Re: [openstack-dev] [Nova] New DB column or new DB table?

2013-07-19 Thread Jiang, Yunhong
The  "lazy load" is , with lazy load, for example, the framework don't need 
fetch the PCI information if no PCI filter specified.

The discussion on 
'http://markmail.org/message/gxoqi6coscd2lhwo#query:+page:1+mid:7ksr6byyrpcgkqjv+state:results'
   gives a lot of information.

--jyh



From: Boris Pavlovic [mailto:bo...@pavlovic.me]
Sent: Friday, July 19, 2013 1:07 PM
To: OpenStack Development Mailing List
Subject: Re: [openstack-dev] [Nova] New DB column or new DB table?

Jiang,

I would like to reduce "magic"

1) We are using already RPC (because all compute nodes update are done in DB 
via conductor (which means RPC call).
So count of RPC calls and size of msg will be the same.

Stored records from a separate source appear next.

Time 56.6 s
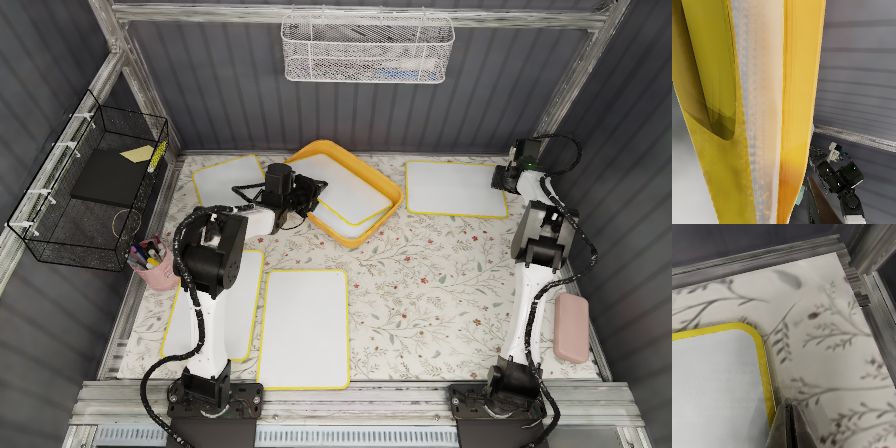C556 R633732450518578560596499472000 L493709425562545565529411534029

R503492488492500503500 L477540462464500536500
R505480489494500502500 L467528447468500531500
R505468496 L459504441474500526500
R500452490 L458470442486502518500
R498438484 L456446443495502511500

2) There is no lazy load when you have to fetch all data about all compute 
nodes on every request to scheduler.

3) Object models are off topic

Best regards,
Boris Pavlovic

Mirantis Inc.



On Fri, Jul 19, 2013 at 11:23 PM, Jiang, Yunhong 
mailto:yunhong.ji...@intel.com>> wrote:
Boris
   I think you in fact covered two topic, one is if use db or rpc for 
communication. This has been discussed a lot. But I didn't find the conclusion. 
From the discussion,  seems the key thing is the fan out messages. I'd suggest 
you to bring this to scheduler sub meeting.

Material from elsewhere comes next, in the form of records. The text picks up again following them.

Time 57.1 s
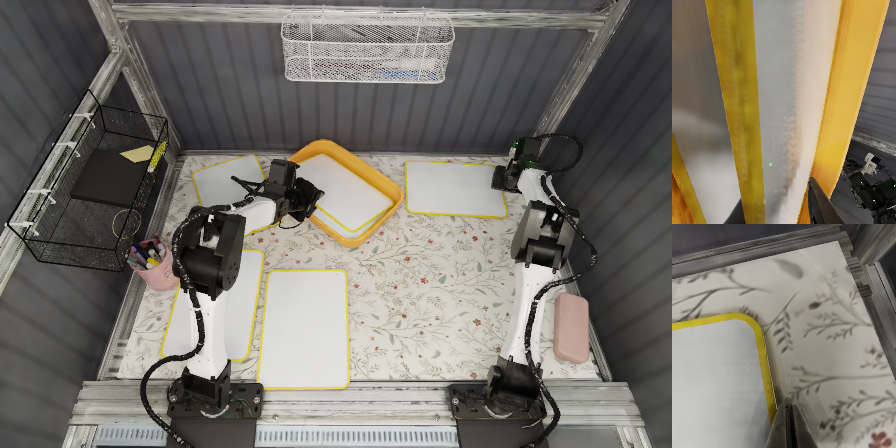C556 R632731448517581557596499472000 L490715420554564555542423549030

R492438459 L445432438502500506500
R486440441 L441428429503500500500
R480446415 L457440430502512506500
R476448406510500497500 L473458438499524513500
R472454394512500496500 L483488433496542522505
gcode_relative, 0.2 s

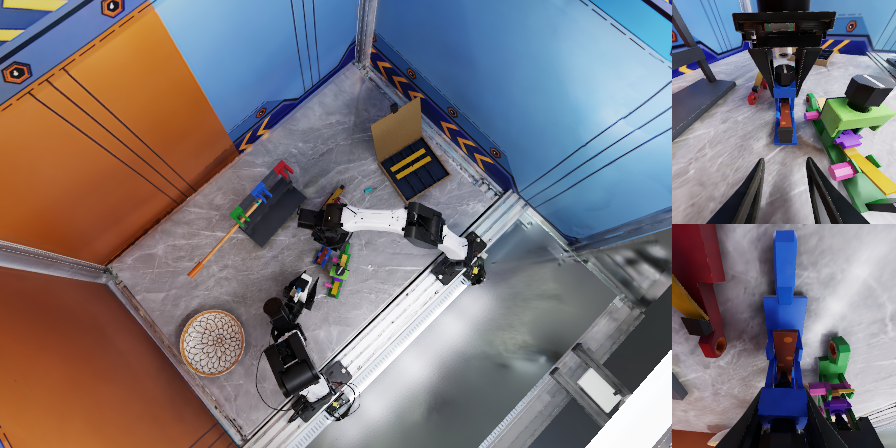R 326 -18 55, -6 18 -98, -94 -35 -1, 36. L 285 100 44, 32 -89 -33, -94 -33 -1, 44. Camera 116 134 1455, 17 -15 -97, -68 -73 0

http://eavesdrop.openstack.org/meetings/scheduler/2013/scheduler.2013-06-11-14.59.log.html
http://www.mail-archive.com/openstack-dev@lists.openstack.org/msg00070.html
http://comments.gmane.org/gmane.comp.cloud.openstack.devel/23

   The second topic is adding extra tables to compute nodes. I think we 
need the lazy loading for the compute node, and also I think with object model, 
we can further improve it if we utilize the compute node object.

Thanks
--jyh


From: Boris Pavlovic [mailto:bo...@pavlovic.me<mailto:bo...@pavlovic.me>]
Sent: Friday, July 19, 2013 10:07 AM

To: OpenStack Development Mailing List
Subject: Re: [openstack-dev] [Nova] New DB column or new DB table?

Hi all,

We have to much different branches about scheduler (so I have to repeat here 
also).

I am against to add some extra tables that will be joined to compute_nodes 
table on each scheduler request (or adding large text columns).
Because it make our non scalable scheduler even less scalable.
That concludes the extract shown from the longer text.